While statin treatment may induce plaque regression, the effect of statin on plaque composition with varying doses is unknown. This study assessed such effects by volumetric virtual histology intravascular ultrasound (VH-IVUS). In this prospective, randomized, double-blinded pilot study, statin-naïve patients with stable angina requiring percutaneous coronary intervention (PCI) were randomized to receive 6 months of either atorvastatin 10mg or 40 mg daily. VH-IVUS was performed in all non-PCI lesions at baseline and 6 months; all analyses were performed by core laboratory.

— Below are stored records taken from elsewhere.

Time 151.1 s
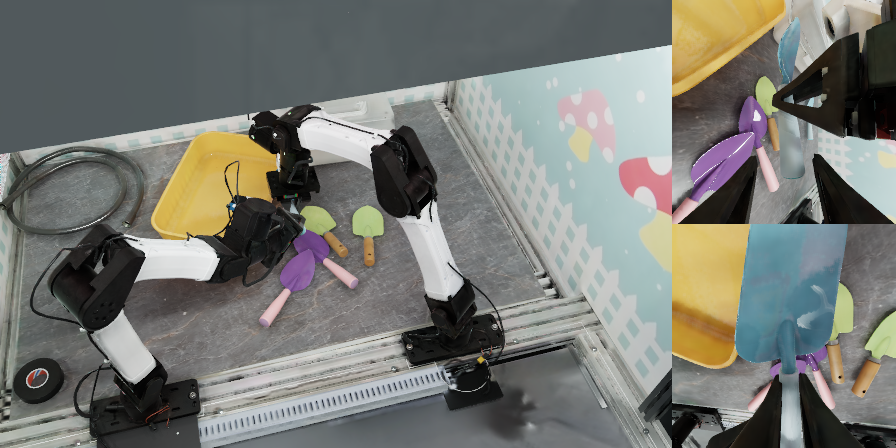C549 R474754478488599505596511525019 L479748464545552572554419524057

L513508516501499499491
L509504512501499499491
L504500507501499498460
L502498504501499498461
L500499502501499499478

Statin therapy, especially at intensive doses, is beneficial in atherosclerotic coronary disease. Detecting subtle plaque regression after statin therapy is difficult by coronary angiogram; intravascular ultrasound (IVUS) is a far better method. Volumetric IVUS has been used in statin trials to evaluate plaque regression. Intensive statin therapy in the REVERSAL Trial and ASTEROID Trial appeared to achieve better regression outcomes. Stable fibrous plaque is likely to be responsible for stable ischemia, while unstable plaque (large lipid core, calcified nodule and necrotic core), thin-cap fibroatheroma, plaque erosion and plaque rupture may be responsible for acute coronary syndrome (ACS). In vivo tissue characterization of plaque composition is therefore important, yet in this regard grayscale IVUS is insufficient. The development of Virtual Histology (VH) utilizing IVUS generated radiofrequency backscattering signals to virtually separate plaque composition into 4 components corresponding to histopathology has made possible in vivo assessment of plaque composition and stability. We believed plaque regression and VH-IVUS plaque modification with statin therapy could be statin dose dependent, and may affect clinical outcomes. This study was designed to prove our hypothesis, utilizing VH-IVUS. This study is the first prospective, randomised, double-blinded pilot study designed to investigate the varying statin dose effects on plaque regression and VH composition modulation. For ethical reasons, a placebo arm was not designed. Based on available data, clinically realistic doses of atorvastatin 10mg (low dose) and 40mg (moderate dose) were chosen. Only statin-naïve patients without previous history of myocardial infarction (MI) would be selected, aiming to show the "pure" effects of varying doses of statin and to better reveal the subtle differences in the changes.
Study Type
INTERVENTIONAL
Allocation
RANDOMIZED
Purpose
TREATMENT
Masking
QUADRUPLE
Enrollment
40
2 arms comparing atorvastatin 10mg daily for 6 months to atorvastatin 40mg daily for 6 months. The primary endpoint would be the 6 months VH-IVUS findings and clinical outcomes.
Department of Medicine, the University of Hong Kong, Queen Mary Hospital, Hospital Authority
Hong Kong SAR, Hong Kong, China
The primary endpoint would be the 6-month angiographic and VH-IVUS restudy findings.
Our hypothesis was plaque regression and virtual histology intravascular ultrasound (VH-IVUS) plaque modification with statin therapy could be statin dose dependent, and may affect clinical outcomes. 2 clinically realistic doses of atorvastatin 10mg and 40mg were chosen in statin-naïve patients without previous myocardial infarction. The primary endpoint of this study would therefore be the 6 months angiographic and IVUS follow-up, looking at the volumetric gray-scale IVUS and VH-IVUS findings at 6 months for the whole cohort as well as the differences between the 2 groups.
Time frame: 6 months
The secondary endpoint would be the occurrence of any major adverse cardiac events at 6 months (including any death, myocardial infarction or need for revascularization) as routinely monitored after all percutaneous interventional procedures.
As described in the "Title" above.
Time frame: Throughout the 6 months study period.